Я попыталась прислушаться и различила лишь смутные всхлипы, больше похожие на завывания ветра. Песчаный позёмок тянулся вдоль барханов и слетал с их вершин, а на горизонте появились грязно-красные столбы, что неукоснительно начали приближаться к нам.

– На пыльный вихрь похоже, – глядя в бинокль, сказал Леон. – Только с песком.

Действительно, извиваясь и виляя из стороны в сторону, к нам неслись четыре узкие воронки, полные песчинок.

– Демоны возвращаются, – сдавленно прошептала Иризи.

Что? Те самые, что хотели погубить нас ночью? Выходит, во тьме они притворяются умершими и оставляют после себя горсть песка, а при свете дня способны только вздымать песок вверх и носить его за собой по пустыне?
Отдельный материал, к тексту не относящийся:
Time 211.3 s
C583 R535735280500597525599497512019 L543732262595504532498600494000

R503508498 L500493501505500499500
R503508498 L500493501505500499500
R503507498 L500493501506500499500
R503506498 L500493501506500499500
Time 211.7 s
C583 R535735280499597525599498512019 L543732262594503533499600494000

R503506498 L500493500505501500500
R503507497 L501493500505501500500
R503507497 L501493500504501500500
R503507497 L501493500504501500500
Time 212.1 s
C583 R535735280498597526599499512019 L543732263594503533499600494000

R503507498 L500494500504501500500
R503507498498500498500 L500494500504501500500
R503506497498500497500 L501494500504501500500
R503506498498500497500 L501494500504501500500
А, может, песчаный вихрь – это просто песчаный вихрь?

Так я думала ровно до того момента, пока в десятке метров от нас из-за бархана не вынырнул столб песка. Высокий и стремительный, он несся прямо на нас, издавая то ли рык, то ли лай.

– А, проклятый демон! – взревел Чензир. – Получай!

И он выхватил из-за пояса саблю, чтобы взмахнуть ею в воздухе и погнать своего верблюда навстречу неприятелю.

– Кажись, совсем умом тронулся с тех пор, как своих стражей лишился, – пространно произнёс Леон, наблюдая за Чензиром.

А тот вовсю размахивал саблей и пытался нагнать вихрь, чтобы рассечь его надвое. А вихрь все кружил, изворачивался, отступал и снова подкрадывался к отчаянному вояке. Как странно, такое ощущение, что порождение стихии дразнит обезумевшего после потери соратников стража. Чензир все пытается приблизиться к вихрю, а тот кружит вокруг его верблюда и кружит... Нет, слепая стихия не может вести себя так расчётливо, почти как разумное существо.

– Поплатись же за свое коварство, убийца Гахи и Бунура!

И с этими словами он метнул саблю в сторону вихря. Острие угодило прямиком в центр воронки, и столб песка в тот же миг рухнул вниз, оставив после себя коническую горку.

– Вот тебе! – возликовал Чензир и с довольным видом подъехал к сабле, чтобы выдернуть ее из песка.

Но его улыбка вмиг померкла, стоило ему взглянуть на стальное лезвие. Клинок обагрила кровь, темная и тягучая. И вряд ли человеческая.